Information regarding the for re-election proposed directors is available at the Company website and in the annual accounts for 2020.
Item 12: Resolution regarding guidelines for remuneration to senior executives
The board of directors proposes that the annual general meeting resolves to adopt the following guidelines for remuneration to senior executives. The guidelines are the same as last year.
The board of directors shall be entitled to deviate from the guidelines in an individual case if there are special reasons for it. In such event information regarding this and the reason for the deviation shall be presented at the next annual general meeting.
Salary and other benefits:
Remuneration to the managing director and other senior executives shall consist of a base salary in line with current market practice.
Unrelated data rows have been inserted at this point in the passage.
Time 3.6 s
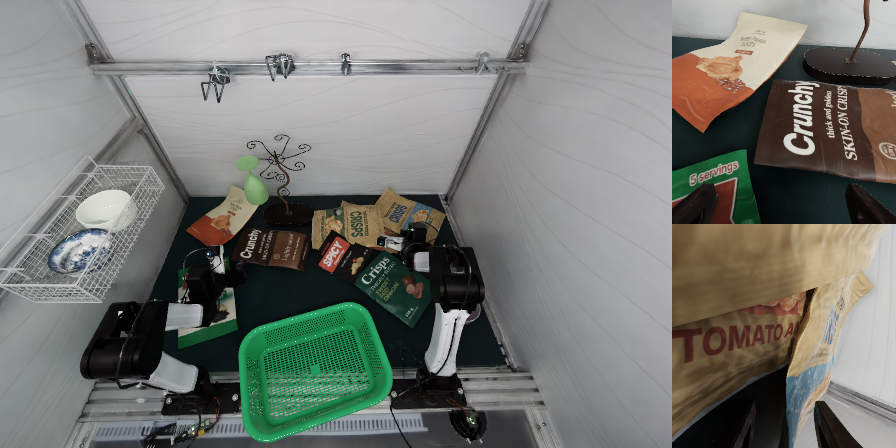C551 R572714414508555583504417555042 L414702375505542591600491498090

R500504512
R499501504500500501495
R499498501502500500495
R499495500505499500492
Benefits, if any, shall only be a limited part of the remuneration.
Pensions to the managing director and other senior executives shall consist of a defined contribution which means that accrual is made through the parent Company’s yearly premium payments. The managing director’s pension contributions shall amount to 30 percent of the salary each year. Pension to other senior executives shall follow the ITP plan.
Upon termination by the Company, severance pay shall be paid to senior executives with an amount corresponding to a maximum of 24 months’ salary, including base salary during the notice period.
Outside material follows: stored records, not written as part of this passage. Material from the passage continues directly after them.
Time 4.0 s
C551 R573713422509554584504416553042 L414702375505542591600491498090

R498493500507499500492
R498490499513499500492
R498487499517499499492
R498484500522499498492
Resolutions on share and share-price related incentive programs for senior executives should be resolved by the general meeting. Share and share-price related incentive programs should be designed with the aim of achieving greater community of interest between the participating senior executive and the Company’s shareholders. Programs that involve the acquisition of shares shall be designed so that one's own shareholding in the Company is promoted. The vesting period, or the time from the conclusion of the contract until the shares may be acquired, shall not be less than three years. Directors, who are not employed by the Company, shall not participate in programs aimed at management or other employees. Stock options shall not be included in programs directed to the board of directors.
Work carried out by a director in addition to the board work:
The members of the board of directors may in special cases be remunerated for services carried out within their specific area of expertise, which do not constitute board work. For such services, market compensation shall be paid, which is subject to approval by the board and to information at the Annual General Meeting.
The total amount of remuneration granted or to be granted directly or indirectly by the Company to the senior executives is fully described in the consolidated financial accounts of the Company, as disclosed in its annual accounts for 2020 which is available at the Company’s website, www.crownenergy.se.
The total numbers of shares and votes in the Company on the date of this notice amount to 477 315 350 The Company does not hold any own shares.
Copies of the accounting documentation, the auditor’s report, auditor statement regarding guidelines for remuneration to senior executives and complete proposals of the resolutions will be available at the Company and at the Company’s website, www.crownenergy.se, at least three weeks in advance of the annual general meeting. The documents will also be sent to shareholders upon request provided that the shareholders state their postal address.
The shareholders are reminded of their right to request information at the annual general meeting from the board of directors and the managing director in accordance with Ch. 7 Section 32 of the Swedish Companies Act.